Ragabul wrote:(If you were just summarizing the materialist position ignore this. I'm unclear if this is what you are doing or if you are claiming the materialist position is intrinsically contradictory. It's only contradictory if materialist tries to make moral arguments based in anything other than "because I/a bunch of people I agree with say so.")

Right, that's why the multiverse is necessary for materialism. Or a reasonable theory for why whatever universes come from tends towards the conditions ours has. An infinitely old cycle of expansion/contraction could also work, but has the problem all natural infinites do. So not contradictory, but assumes an infinitely unlikely natural event _is_ more likely than any supernatural event.

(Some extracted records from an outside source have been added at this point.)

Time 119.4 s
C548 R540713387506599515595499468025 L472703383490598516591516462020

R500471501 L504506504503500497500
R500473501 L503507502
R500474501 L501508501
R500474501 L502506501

My point was that if I can't know any scientific field to it's known limits, I can know enough to be an educated laymen, and I can inspect the foundation for cracks and sinkholes. If a neurologist tells me he's a hard determinist, we're mindless meat puppets, and he's also doing cutting edge research on decision making, I can know that if his study might have produced results that imply free will, it will not. I could never dispute him on the science of it, but I can know he's a methodological midwit, that his conclusions will affirm what he decided was already true. The mechanics he describes will be unassailable, everything beyond is fair game.

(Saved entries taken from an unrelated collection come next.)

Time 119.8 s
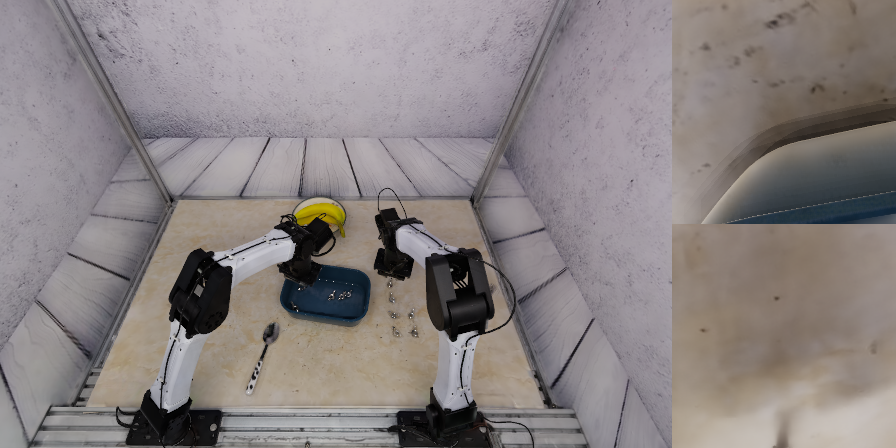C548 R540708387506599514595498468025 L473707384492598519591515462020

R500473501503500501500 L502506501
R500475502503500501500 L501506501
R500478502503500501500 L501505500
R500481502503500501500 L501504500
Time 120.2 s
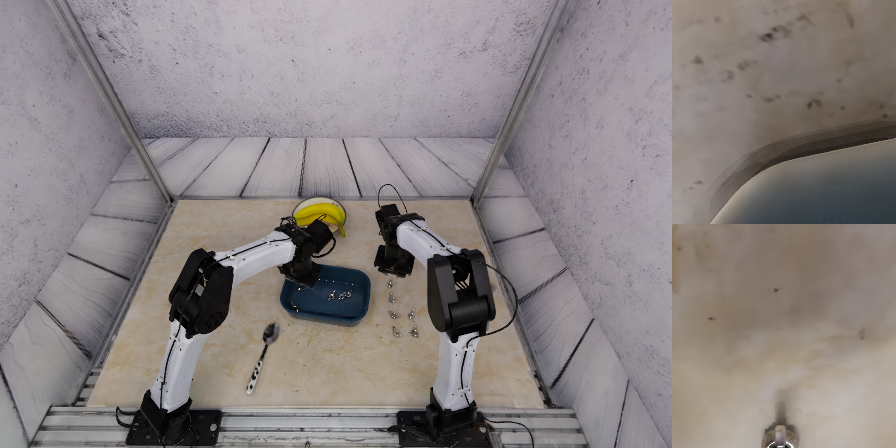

There really has been nothing I know of in the way of overt, flamboyant lies trying to trick us into wars with great powers. The closest I can think of was the Lusitania sinking conspiracy and that originated not in the government but in shady newspapers.

It would be extremely difficult for me to hold that lying about lots of small conflicts and regime changes does not destroy credibility, so long as big lies are fairly rare. In that even if that were true, I would be entirely correct to doubt that big, obvious truths _are_ truths anymore. Like a reverse gaslighting.